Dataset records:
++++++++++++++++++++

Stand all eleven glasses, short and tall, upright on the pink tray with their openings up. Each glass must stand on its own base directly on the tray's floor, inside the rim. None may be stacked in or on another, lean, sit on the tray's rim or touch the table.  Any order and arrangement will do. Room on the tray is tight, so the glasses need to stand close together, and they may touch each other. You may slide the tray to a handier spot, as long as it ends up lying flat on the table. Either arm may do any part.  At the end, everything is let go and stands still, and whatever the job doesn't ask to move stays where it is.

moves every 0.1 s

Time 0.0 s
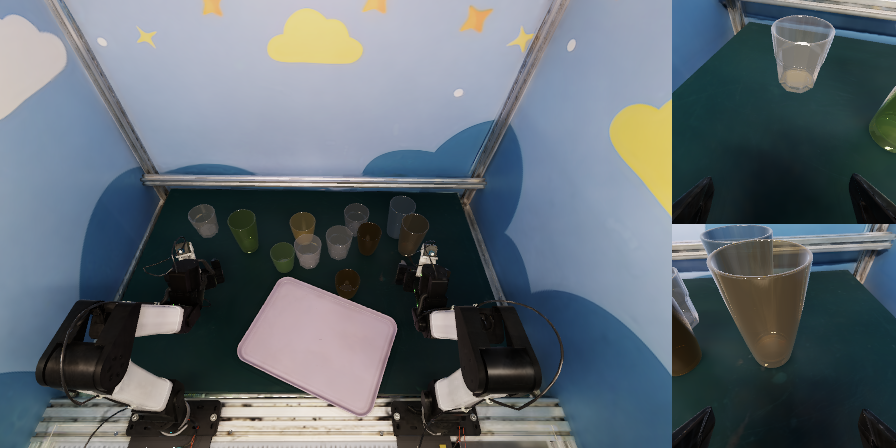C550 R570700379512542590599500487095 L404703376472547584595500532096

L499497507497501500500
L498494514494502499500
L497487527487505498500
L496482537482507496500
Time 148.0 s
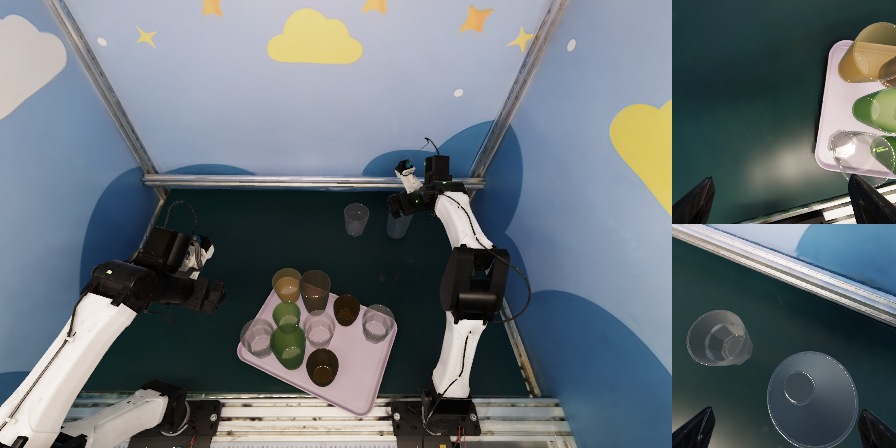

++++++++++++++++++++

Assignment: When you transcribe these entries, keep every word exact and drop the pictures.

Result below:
Stand all eleven glasses, short and tall, upright on the pink tray with their openings up. Each glass must stand on its own base directly on the tray's floor, inside the rim. None may be stacked in or on another, lean, sit on the tray's rim or touch the table.  Any order and arrangement will do. Room on the tray is tight, so the glasses need to stand close together, and they may touch each other. You may slide the tray to a handier spot, as long as it ends up lying flat on the table. Either arm may do any part.  At the end, everything is let go and stands still, and whatever the job doesn't ask to move stays where it is.

moves every 0.1 s

Time 0.0 s
C550 R570700379512542590599500487095 L404703376472547584595500532096

L499497507497501500500
L498494514494502499500
L497487527487505498500
L496482537482507496500
Time 148.0 s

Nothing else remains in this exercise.